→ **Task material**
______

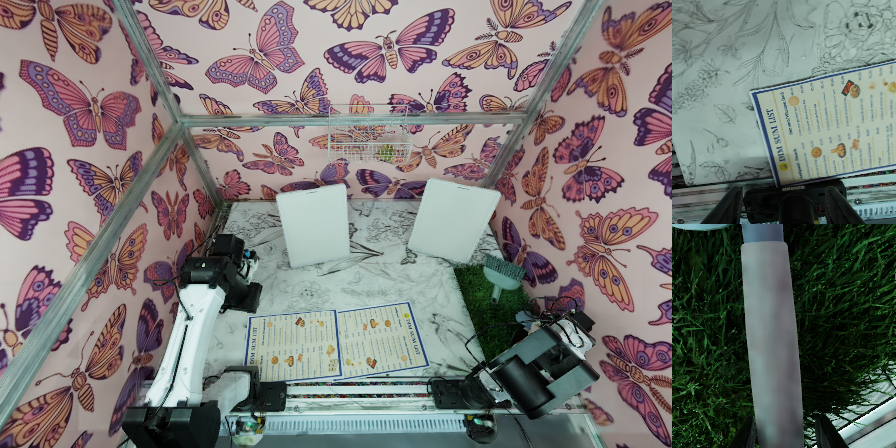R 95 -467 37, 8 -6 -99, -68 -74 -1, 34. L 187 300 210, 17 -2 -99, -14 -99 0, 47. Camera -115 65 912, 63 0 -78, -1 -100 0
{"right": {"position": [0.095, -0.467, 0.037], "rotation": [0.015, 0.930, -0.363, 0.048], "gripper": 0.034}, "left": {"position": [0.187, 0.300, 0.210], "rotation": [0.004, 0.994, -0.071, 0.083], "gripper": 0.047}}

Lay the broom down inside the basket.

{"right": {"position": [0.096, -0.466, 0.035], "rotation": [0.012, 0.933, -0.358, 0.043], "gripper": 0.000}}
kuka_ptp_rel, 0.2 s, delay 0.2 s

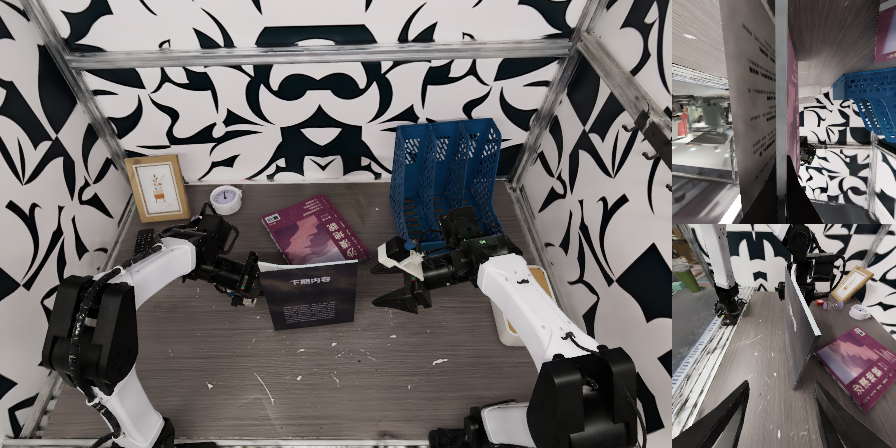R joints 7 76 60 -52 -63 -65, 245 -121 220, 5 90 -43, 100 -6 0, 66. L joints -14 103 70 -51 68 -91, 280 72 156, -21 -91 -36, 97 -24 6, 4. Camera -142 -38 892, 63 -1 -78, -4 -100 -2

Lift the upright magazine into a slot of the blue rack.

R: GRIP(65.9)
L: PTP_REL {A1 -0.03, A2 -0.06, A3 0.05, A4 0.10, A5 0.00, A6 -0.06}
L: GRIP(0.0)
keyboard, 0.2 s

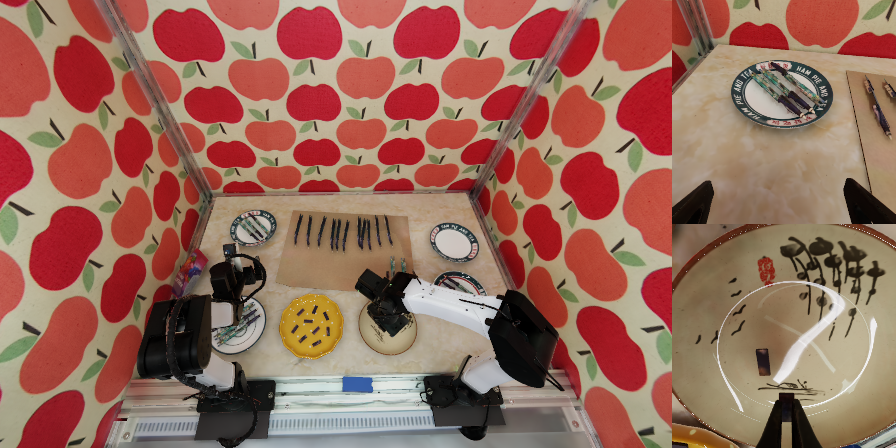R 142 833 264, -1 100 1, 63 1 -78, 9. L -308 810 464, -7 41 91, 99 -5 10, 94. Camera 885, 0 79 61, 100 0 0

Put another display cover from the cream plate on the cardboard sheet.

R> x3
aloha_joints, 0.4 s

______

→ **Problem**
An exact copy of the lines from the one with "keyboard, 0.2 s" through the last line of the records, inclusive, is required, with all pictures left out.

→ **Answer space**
keyboard, 0.2 s

R 142 833 264, -1 100 1, 63 1 -78, 9. L -308 810 464, -7 41 91, 99 -5 10, 94. Camera 885, 0 79 61, 100 0 0

Put another display cover from the cream plate on the cardboard sheet.

R> x3
aloha_joints, 0.4 s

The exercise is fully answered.